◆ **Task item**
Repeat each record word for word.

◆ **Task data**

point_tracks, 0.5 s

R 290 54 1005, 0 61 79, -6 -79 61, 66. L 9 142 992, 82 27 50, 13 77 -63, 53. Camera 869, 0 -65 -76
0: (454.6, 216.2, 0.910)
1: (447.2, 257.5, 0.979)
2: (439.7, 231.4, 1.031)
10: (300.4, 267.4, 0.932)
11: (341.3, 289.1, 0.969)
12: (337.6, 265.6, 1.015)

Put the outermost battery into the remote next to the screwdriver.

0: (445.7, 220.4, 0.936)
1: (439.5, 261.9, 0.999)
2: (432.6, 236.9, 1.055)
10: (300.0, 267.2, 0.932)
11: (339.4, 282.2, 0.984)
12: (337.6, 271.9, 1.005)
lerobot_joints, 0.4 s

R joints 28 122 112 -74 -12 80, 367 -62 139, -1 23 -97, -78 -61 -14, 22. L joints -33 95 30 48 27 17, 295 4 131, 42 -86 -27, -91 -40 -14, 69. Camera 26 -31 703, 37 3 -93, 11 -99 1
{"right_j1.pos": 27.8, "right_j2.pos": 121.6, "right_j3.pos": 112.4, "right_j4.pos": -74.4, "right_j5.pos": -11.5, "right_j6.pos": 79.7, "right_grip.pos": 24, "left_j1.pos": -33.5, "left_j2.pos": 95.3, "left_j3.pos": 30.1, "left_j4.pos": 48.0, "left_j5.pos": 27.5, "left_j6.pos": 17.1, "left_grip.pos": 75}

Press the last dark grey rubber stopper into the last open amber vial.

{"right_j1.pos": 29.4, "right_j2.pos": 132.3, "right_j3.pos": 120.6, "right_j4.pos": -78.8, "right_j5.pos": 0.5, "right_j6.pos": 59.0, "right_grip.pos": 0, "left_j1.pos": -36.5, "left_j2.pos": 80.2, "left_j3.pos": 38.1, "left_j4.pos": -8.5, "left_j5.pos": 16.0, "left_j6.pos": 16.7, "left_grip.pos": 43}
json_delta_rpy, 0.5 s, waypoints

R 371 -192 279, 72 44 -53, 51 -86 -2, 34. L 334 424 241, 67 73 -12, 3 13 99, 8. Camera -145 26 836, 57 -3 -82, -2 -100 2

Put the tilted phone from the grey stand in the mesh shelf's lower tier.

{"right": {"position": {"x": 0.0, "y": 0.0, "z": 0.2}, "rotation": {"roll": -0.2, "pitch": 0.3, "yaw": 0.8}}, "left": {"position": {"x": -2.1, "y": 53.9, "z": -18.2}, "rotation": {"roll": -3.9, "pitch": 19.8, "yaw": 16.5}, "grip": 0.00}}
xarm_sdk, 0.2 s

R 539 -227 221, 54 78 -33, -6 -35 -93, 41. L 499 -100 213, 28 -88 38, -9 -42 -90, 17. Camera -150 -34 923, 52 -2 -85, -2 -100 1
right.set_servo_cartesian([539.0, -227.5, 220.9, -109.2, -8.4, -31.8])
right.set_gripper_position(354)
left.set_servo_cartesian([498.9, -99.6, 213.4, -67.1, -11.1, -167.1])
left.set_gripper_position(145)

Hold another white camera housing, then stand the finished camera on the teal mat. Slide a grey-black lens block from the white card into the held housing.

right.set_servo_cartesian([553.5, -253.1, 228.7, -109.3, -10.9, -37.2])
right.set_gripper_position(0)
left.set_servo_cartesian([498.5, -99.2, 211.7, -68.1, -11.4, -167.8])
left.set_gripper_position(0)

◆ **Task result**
point_tracks, 0.5 s

R 290 54 1005, 0 61 79, -6 -79 61, 66. L 9 142 992, 82 27 50, 13 77 -63, 53. Camera 869, 0 -65 -76
0: (454.6, 216.2, 0.910)
1: (447.2, 257.5, 0.979)
2: (439.7, 231.4, 1.031)
10: (300.4, 267.4, 0.932)
11: (341.3, 289.1, 0.969)
12: (337.6, 265.6, 1.015)

Put the outermost battery into the remote next to the screwdriver.

0: (445.7, 220.4, 0.936)
1: (439.5, 261.9, 0.999)
2: (432.6, 236.9, 1.055)
10: (300.0, 267.2, 0.932)
11: (339.4, 282.2, 0.984)
12: (337.6, 271.9, 1.005)
lerobot_joints, 0.4 s

R joints 28 122 112 -74 -12 80, 367 -62 139, -1 23 -97, -78 -61 -14, 22. L joints -33 95 30 48 27 17, 295 4 131, 42 -86 -27, -91 -40 -14, 69. Camera 26 -31 703, 37 3 -93, 11 -99 1
{"right_j1.pos": 27.8, "right_j2.pos": 121.6, "right_j3.pos": 112.4, "right_j4.pos": -74.4, "right_j5.pos": -11.5, "right_j6.pos": 79.7, "right_grip.pos": 24, "left_j1.pos": -33.5, "left_j2.pos": 95.3, "left_j3.pos": 30.1, "left_j4.pos": 48.0, "left_j5.pos": 27.5, "left_j6.pos": 17.1, "left_grip.pos": 75}

Press the last dark grey rubber stopper into the last open amber vial.

{"right_j1.pos": 29.4, "right_j2.pos": 132.3, "right_j3.pos": 120.6, "right_j4.pos": -78.8, "right_j5.pos": 0.5, "right_j6.pos": 59.0, "right_grip.pos": 0, "left_j1.pos": -36.5, "left_j2.pos": 80.2, "left_j3.pos": 38.1, "left_j4.pos": -8.5, "left_j5.pos": 16.0, "left_j6.pos": 16.7, "left_grip.pos": 43}
json_delta_rpy, 0.5 s, waypoints

R 371 -192 279, 72 44 -53, 51 -86 -2, 34. L 334 424 241, 67 73 -12, 3 13 99, 8. Camera -145 26 836, 57 -3 -82, -2 -100 2

Put the tilted phone from the grey stand in the mesh shelf's lower tier.

{"right": {"position": {"x": 0.0, "y": 0.0, "z": 0.2}, "rotation": {"roll": -0.2, "pitch": 0.3, "yaw": 0.8}}, "left": {"position": {"x": -2.1, "y": 53.9, "z": -18.2}, "rotation": {"roll": -3.9, "pitch": 19.8, "yaw": 16.5}, "grip": 0.00}}
xarm_sdk, 0.2 s

R 539 -227 221, 54 78 -33, -6 -35 -93, 41. L 499 -100 213, 28 -88 38, -9 -42 -90, 17. Camera -150 -34 923, 52 -2 -85, -2 -100 1
right.set_servo_cartesian([539.0, -227.5, 220.9, -109.2, -8.4, -31.8])
right.set_gripper_position(354)
left.set_servo_cartesian([498.9, -99.6, 213.4, -67.1, -11.1, -167.1])
left.set_gripper_position(145)

Hold another white camera housing, then stand the finished camera on the teal mat. Slide a grey-black lens block from the white card into the held housing.

right.set_servo_cartesian([553.5, -253.1, 228.7, -109.3, -10.9, -37.2])
right.set_gripper_position(0)
left.set_servo_cartesian([498.5, -99.2, 211.7, -68.1, -11.4, -167.8])
left.set_gripper_position(0)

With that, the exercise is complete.